Two titans, two launches, one very loud crossfire. Fans of first-person shooters are having a field day with the back-to-back release of the two biggest titles in the genre.
Within weeks of each other, Activision’s latest Call of Duty entry and EA’s newly-released Battlefield chapter landed on shelves — reviving one of gaming’s longest-running rivalries.
One battleground
Call of Duty: Black Ops 7 brings the franchise’s trademark mix of campaign, competitive multiplayer, and its ever-expanding Warzone ecosystem.
It is set in 2035, following the events of Black Ops 2 and Black Ops 6, when a sinister weapon was developed to turn fear into a tool of warfare, manipulating soldiers and civilians alike.
Early reactions note an emphasis on close-quarters maps and faster time-to-kill — a reaffirmation of what longtime players call its “muscle memory design” — featuring legacy characters like Mason and Menendez.
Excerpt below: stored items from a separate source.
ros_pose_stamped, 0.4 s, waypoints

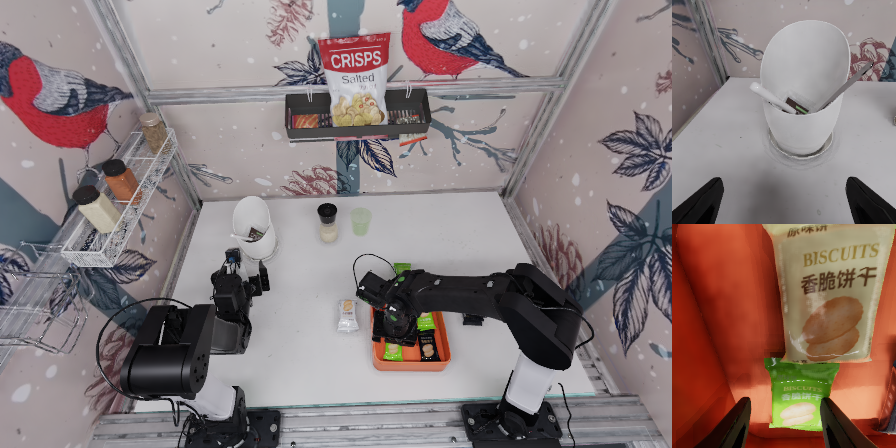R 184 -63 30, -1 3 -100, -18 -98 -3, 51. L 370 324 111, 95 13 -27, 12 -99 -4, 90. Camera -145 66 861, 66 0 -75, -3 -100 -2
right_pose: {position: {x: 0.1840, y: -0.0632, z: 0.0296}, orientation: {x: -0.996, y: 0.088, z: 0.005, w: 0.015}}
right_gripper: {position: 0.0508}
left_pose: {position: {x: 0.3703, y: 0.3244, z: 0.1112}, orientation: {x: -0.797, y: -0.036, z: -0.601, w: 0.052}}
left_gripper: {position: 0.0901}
On the other hand, Battlefield 6 relies on sprawling environments, vehicle warfare, unpredictable sandboxes, and matches where the map itself feels like a character.
While Black Ops 7 tapped into psychological terror, the EA game is about an all-out war against a rising private army — a full-on geopolitical drama fought by mostly new faces.
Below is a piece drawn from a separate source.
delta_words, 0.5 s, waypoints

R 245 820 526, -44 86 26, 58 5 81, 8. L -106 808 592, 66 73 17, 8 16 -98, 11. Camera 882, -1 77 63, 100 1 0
It’s less about hero soldiers and more about fractured conflict zones, the kind of wartime ambiguity the franchise has historically embraced.
A rare double feature for FPS fans
With both games launching nearly side by side, players suddenly have two massive shooters competing for their trigger time. One is a tightly-choreographed firefight; the other is chaos at scale.
It’s a close contest between two very different philosophies. But for now at least, Call of Duty and Battlefield are back in the same arena — and the fight for player loyalty is very much on.